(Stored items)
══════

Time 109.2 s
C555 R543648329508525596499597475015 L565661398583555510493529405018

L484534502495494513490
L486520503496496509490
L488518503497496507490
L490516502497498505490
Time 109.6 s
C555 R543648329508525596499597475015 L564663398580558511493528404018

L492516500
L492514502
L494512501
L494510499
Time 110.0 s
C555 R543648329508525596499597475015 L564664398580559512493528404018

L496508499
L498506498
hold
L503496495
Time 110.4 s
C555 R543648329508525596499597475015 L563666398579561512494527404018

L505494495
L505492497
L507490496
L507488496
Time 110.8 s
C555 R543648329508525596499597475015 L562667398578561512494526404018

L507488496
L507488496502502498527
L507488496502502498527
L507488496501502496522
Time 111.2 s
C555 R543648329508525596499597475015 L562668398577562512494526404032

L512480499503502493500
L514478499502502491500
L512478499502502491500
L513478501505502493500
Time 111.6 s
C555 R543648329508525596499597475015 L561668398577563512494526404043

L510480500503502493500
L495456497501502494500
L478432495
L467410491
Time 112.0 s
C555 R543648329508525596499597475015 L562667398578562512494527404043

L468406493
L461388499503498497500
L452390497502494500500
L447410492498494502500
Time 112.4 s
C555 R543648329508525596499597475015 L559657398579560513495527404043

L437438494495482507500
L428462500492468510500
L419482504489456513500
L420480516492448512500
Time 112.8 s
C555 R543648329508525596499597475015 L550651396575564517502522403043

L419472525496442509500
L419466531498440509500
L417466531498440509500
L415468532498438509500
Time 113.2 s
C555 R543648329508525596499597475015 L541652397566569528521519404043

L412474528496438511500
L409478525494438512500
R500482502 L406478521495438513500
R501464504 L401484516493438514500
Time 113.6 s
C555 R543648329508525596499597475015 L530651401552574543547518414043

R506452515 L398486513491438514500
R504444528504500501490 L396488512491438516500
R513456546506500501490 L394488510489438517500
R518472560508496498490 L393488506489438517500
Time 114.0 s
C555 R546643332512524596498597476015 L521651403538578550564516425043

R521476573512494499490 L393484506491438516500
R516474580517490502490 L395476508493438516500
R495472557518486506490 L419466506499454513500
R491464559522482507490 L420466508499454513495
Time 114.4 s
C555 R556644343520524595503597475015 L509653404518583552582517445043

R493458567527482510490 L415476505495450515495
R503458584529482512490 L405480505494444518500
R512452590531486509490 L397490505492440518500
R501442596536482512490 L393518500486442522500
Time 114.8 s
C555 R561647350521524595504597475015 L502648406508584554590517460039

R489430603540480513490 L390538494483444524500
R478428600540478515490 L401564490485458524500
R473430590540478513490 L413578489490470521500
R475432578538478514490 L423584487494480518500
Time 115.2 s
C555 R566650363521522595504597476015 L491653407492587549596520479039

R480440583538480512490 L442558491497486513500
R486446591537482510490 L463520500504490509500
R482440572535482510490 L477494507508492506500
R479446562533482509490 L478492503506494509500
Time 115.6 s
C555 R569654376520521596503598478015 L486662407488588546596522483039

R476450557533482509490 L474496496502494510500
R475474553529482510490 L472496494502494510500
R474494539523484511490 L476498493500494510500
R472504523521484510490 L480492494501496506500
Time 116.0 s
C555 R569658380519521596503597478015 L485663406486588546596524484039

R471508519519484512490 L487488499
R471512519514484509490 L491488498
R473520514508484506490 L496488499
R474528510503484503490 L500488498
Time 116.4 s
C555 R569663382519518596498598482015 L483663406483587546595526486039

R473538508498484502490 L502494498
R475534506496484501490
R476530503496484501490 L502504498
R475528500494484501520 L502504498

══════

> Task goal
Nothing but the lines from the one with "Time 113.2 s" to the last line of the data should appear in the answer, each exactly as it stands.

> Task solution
Time 113.2 s
C555 R543648329508525596499597475015 L541652397566569528521519404043

L412474528496438511500
L409478525494438512500
R500482502 L406478521495438513500
R501464504 L401484516493438514500
Time 113.6 s
C555 R543648329508525596499597475015 L530651401552574543547518414043

R506452515 L398486513491438514500
R504444528504500501490 L396488512491438516500
R513456546506500501490 L394488510489438517500
R518472560508496498490 L393488506489438517500
Time 114.0 s
C555 R546643332512524596498597476015 L521651403538578550564516425043

R521476573512494499490 L393484506491438516500
R516474580517490502490 L395476508493438516500
R495472557518486506490 L419466506499454513500
R491464559522482507490 L420466508499454513495
Time 114.4 s
C555 R556644343520524595503597475015 L509653404518583552582517445043

R493458567527482510490 L415476505495450515495
R503458584529482512490 L405480505494444518500
R512452590531486509490 L397490505492440518500
R501442596536482512490 L393518500486442522500
Time 114.8 s
C555 R561647350521524595504597475015 L502648406508584554590517460039

R489430603540480513490 L390538494483444524500
R478428600540478515490 L401564490485458524500
R473430590540478513490 L413578489490470521500
R475432578538478514490 L423584487494480518500
Time 115.2 s
C555 R566650363521522595504597476015 L491653407492587549596520479039

R480440583538480512490 L442558491497486513500
R486446591537482510490 L463520500504490509500
R482440572535482510490 L477494507508492506500
R479446562533482509490 L478492503506494509500
Time 115.6 s
C555 R569654376520521596503598478015 L486662407488588546596522483039

R476450557533482509490 L474496496502494510500
R475474553529482510490 L472496494502494510500
R474494539523484511490 L476498493500494510500
R472504523521484510490 L480492494501496506500
Time 116.0 s
C555 R569658380519521596503597478015 L485663406486588546596524484039

R471508519519484512490 L487488499
R471512519514484509490 L491488498
R473520514508484506490 L496488499
R474528510503484503490 L500488498
Time 116.4 s
C555 R569663382519518596498598482015 L483663406483587546595526486039

R473538508498484502490 L502494498
R475534506496484501490
R476530503496484501490 L502504498
R475528500494484501520 L502504498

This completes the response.